On July 5, 2018, the Company executed a 15% promissory note with a face value of $20,030 with Zachary Bradford, its President and Chief Financial Officer. Under the terms of the promissory note the Company received $20,030 and agreed to repay the note on demand.

On August 8, 2018, the Company executed a 15% promissory note with a face value of $45,000 with Zachary Bradford, its President and Chief Financial Officer. Under the terms of the promissory note the Company received $45,000 and agreed to repay the note on demand.

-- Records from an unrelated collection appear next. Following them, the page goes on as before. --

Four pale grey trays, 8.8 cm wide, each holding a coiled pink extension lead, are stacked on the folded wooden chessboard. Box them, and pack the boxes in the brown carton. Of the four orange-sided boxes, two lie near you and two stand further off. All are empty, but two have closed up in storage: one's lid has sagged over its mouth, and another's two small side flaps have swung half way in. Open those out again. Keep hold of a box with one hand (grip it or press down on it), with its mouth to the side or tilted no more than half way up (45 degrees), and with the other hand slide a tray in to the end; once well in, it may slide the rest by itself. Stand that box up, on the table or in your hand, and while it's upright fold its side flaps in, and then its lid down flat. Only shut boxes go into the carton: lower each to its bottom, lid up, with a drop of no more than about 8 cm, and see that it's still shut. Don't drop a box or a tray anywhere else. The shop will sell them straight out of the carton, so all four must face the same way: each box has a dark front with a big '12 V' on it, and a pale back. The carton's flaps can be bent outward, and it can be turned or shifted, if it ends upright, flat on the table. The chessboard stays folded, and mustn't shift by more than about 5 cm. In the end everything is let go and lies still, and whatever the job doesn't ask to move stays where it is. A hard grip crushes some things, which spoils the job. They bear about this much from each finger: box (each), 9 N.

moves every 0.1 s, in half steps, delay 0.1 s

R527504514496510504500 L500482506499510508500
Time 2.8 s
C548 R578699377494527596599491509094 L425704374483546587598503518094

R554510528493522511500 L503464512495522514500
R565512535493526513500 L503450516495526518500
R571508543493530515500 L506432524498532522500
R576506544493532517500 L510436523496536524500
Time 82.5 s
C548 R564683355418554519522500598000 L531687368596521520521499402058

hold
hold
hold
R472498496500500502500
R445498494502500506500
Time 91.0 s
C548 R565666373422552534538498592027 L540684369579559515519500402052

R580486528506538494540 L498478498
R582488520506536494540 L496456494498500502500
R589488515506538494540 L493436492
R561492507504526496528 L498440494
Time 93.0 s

On July 9, 2018, the Company executed a 15% promissory note with a face value of $16,000 with Larry McNeill, a Director of the Company. Under the terms of the promissory note the Company received $16,000 and agreed to repay the note on demand.

 

Convertible note

 

CleanSpark, Inc. (the “Company” ), entered into a Securities Purchase Agreement (“Securities Purchase Agreement”) dated July 2, 2018 with Auctus Fund, LLC (the “Purchaser”), which was later amended on July 6, 2018, which required standard closing events such as funding which were fulfilled on July 11, 2018, pursuant to which the Company issued to the Purchaser a Convertible Promissory Note (the “Note”) in the aggregate principal amount of $550,000. The Purchaser paid $225,000 less $26,000 in legal and due diligence fees on the Note.

 

The Note has a maturity date of six months for each tranche funded and the Company has agreed to pay interest on the unpaid principal balance of the Note at the rate of twelve percent (12%) per annum from the date on which the Note is issued (the “Issue Date”) until the same becomes due and payable, whether at maturity or upon acceleration or by prepayment or otherwise.

 

The Company has the right to prepay the Note, provided it makes a payment to the Purchaser as set forth in the Note within 180 days of its Issue Date. In connection with the issuance of the Note, the Company issued to the Purchaser, as a commitment fee, 137,500 shares of its common stock (the “Returnable Shares”) as well as 150,000 shares of its common stock (the “Non-Returnable Shares”), as further provided in the Note. The Returnable Shares shall be returned to the Company’s treasury if the Note is fully repaid and satisfied prior to the date, which is one hundred eighty (180) days following the Issue Date, subject further to the terms and conditions of the Note.

 

The Note is convertible at any date after the issuance date at the noteholder’s option into shares of our common stock at a variable conversion price of 70% of the lowest closing market price of our common stock during the previous 20 days to the date of the notice of conversion, subject to adjustment in the case of default.

 

The Note contains certain covenants, such as restrictions on: (i) distributions on capital stock, (ii) stock repurchases, (iii) certain loans, (iii) sales and the transfer of assets, and (iv) participation in 3(a)(10) transactions. The Note also contains certain anti-dilution provisions that apply in connection with any stock split, stock dividend, stock combination, recapitalization or similar transactions. In addition, subject to limited exceptions, the Purchaser will not have the right to convert any portion of the Note if the Purchaser, together with its affiliates, would beneficially own in excess of 4.99% of the number of shares of the Company’s Common Stock outstanding immediately after giving effect to its conversion.

 

Note payable

On August 1, 2018, we entered into a 10% promissory note with a face value of $130,625 pursuant to which we received $125,000, the note also included an original issue discount of 4.5% ($5,625). The Company also issued 25,000 5-year warrants exercisable at $0.80 in connection with purchase of the promissory note. The proceeds of the note which were used to settle in full a note issued on February 27, 2018. Under the terms of the promissory note the Company agreed to make monthly interest only payments and repay the note principal on November 30, 2018.